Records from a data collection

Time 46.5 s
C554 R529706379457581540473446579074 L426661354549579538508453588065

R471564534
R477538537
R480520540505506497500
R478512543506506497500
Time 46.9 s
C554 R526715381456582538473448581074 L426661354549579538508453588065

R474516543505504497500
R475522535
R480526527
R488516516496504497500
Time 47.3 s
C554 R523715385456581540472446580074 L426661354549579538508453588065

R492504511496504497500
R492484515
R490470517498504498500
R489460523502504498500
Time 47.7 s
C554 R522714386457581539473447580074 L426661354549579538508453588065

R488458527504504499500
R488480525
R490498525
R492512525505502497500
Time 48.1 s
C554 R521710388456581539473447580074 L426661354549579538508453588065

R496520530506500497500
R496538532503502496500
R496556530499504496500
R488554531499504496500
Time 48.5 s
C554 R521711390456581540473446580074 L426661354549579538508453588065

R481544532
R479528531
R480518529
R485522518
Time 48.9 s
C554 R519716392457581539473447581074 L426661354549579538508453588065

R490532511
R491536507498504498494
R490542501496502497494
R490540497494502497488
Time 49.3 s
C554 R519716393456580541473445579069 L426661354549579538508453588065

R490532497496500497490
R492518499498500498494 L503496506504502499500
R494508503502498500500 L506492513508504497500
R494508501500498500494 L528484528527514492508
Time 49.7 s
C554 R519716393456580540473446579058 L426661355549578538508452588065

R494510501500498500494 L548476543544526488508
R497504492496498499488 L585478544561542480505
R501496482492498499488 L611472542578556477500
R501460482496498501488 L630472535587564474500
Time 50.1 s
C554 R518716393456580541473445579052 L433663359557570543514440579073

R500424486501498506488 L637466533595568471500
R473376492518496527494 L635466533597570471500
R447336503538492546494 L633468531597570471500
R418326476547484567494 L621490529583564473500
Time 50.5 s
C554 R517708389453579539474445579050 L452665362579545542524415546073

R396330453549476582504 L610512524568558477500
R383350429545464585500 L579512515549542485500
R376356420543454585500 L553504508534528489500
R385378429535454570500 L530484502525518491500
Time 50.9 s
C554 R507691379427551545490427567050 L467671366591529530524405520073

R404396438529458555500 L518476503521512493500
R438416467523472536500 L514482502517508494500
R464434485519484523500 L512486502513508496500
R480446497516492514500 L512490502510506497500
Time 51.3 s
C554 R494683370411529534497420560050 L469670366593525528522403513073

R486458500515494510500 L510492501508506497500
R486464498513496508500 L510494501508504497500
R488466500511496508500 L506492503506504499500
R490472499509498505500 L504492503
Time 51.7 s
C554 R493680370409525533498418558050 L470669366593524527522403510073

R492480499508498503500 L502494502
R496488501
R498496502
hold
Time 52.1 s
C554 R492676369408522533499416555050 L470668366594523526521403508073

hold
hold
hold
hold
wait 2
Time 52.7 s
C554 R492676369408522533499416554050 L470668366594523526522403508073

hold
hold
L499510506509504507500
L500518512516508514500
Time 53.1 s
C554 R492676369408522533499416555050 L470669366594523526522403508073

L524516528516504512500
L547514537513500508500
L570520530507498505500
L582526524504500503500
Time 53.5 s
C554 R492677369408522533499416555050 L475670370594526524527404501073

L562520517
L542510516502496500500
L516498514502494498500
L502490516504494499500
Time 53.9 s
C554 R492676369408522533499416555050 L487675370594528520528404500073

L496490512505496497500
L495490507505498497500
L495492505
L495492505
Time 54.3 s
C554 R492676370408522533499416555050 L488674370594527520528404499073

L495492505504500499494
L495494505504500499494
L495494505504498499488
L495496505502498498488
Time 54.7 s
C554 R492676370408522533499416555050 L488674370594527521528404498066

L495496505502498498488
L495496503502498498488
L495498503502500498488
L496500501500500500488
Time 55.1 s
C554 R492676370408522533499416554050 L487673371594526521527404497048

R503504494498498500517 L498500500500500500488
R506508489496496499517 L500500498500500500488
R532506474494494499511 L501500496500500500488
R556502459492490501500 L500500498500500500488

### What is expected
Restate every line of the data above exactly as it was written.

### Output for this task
Time 46.5 s
C554 R529706379457581540473446579074 L426661354549579538508453588065

R471564534
R477538537
R480520540505506497500
R478512543506506497500
Time 46.9 s
C554 R526715381456582538473448581074 L426661354549579538508453588065

R474516543505504497500
R475522535
R480526527
R488516516496504497500
Time 47.3 s
C554 R523715385456581540472446580074 L426661354549579538508453588065

R492504511496504497500
R492484515
R490470517498504498500
R489460523502504498500
Time 47.7 s
C554 R522714386457581539473447580074 L426661354549579538508453588065

R488458527504504499500
R488480525
R490498525
R492512525505502497500
Time 48.1 s
C554 R521710388456581539473447580074 L426661354549579538508453588065

R496520530506500497500
R496538532503502496500
R496556530499504496500
R488554531499504496500
Time 48.5 s
C554 R521711390456581540473446580074 L426661354549579538508453588065

R481544532
R479528531
R480518529
R485522518
Time 48.9 s
C554 R519716392457581539473447581074 L426661354549579538508453588065

R490532511
R491536507498504498494
R490542501496502497494
R490540497494502497488
Time 49.3 s
C554 R519716393456580541473445579069 L426661354549579538508453588065

R490532497496500497490
R492518499498500498494 L503496506504502499500
R494508503502498500500 L506492513508504497500
R494508501500498500494 L528484528527514492508
Time 49.7 s
C554 R519716393456580540473446579058 L426661355549578538508452588065

R494510501500498500494 L548476543544526488508
R497504492496498499488 L585478544561542480505
R501496482492498499488 L611472542578556477500
R501460482496498501488 L630472535587564474500
Time 50.1 s
C554 R518716393456580541473445579052 L433663359557570543514440579073

R500424486501498506488 L637466533595568471500
R473376492518496527494 L635466533597570471500
R447336503538492546494 L633468531597570471500
R418326476547484567494 L621490529583564473500
Time 50.5 s
C554 R517708389453579539474445579050 L452665362579545542524415546073

R396330453549476582504 L610512524568558477500
R383350429545464585500 L579512515549542485500
R376356420543454585500 L553504508534528489500
R385378429535454570500 L530484502525518491500
Time 50.9 s
C554 R507691379427551545490427567050 L467671366591529530524405520073

R404396438529458555500 L518476503521512493500
R438416467523472536500 L514482502517508494500
R464434485519484523500 L512486502513508496500
R480446497516492514500 L512490502510506497500
Time 51.3 s
C554 R494683370411529534497420560050 L469670366593525528522403513073

R486458500515494510500 L510492501508506497500
R486464498513496508500 L510494501508504497500
R488466500511496508500 L506492503506504499500
R490472499509498505500 L504492503
Time 51.7 s
C554 R493680370409525533498418558050 L470669366593524527522403510073

R492480499508498503500 L502494502
R496488501
R498496502
hold
Time 52.1 s
C554 R492676369408522533499416555050 L470668366594523526521403508073

hold
hold
hold
hold
wait 2
Time 52.7 s
C554 R492676369408522533499416554050 L470668366594523526522403508073

hold
hold
L499510506509504507500
L500518512516508514500
Time 53.1 s
C554 R492676369408522533499416555050 L470669366594523526522403508073

L524516528516504512500
L547514537513500508500
L570520530507498505500
L582526524504500503500
Time 53.5 s
C554 R492677369408522533499416555050 L475670370594526524527404501073

L562520517
L542510516502496500500
L516498514502494498500
L502490516504494499500
Time 53.9 s
C554 R492676369408522533499416555050 L487675370594528520528404500073

L496490512505496497500
L495490507505498497500
L495492505
L495492505
Time 54.3 s
C554 R492676370408522533499416555050 L488674370594527520528404499073

L495492505504500499494
L495494505504500499494
L495494505504498499488
L495496505502498498488
Time 54.7 s
C554 R492676370408522533499416555050 L488674370594527521528404498066

L495496505502498498488
L495496503502498498488
L495498503502500498488
L496500501500500500488
Time 55.1 s
C554 R492676370408522533499416554050 L487673371594526521527404497048

R503504494498498500517 L498500500500500500488
R506508489496496499517 L500500498500500500488
R532506474494494499511 L501500496500500500488
R556502459492490501500 L500500498500500500488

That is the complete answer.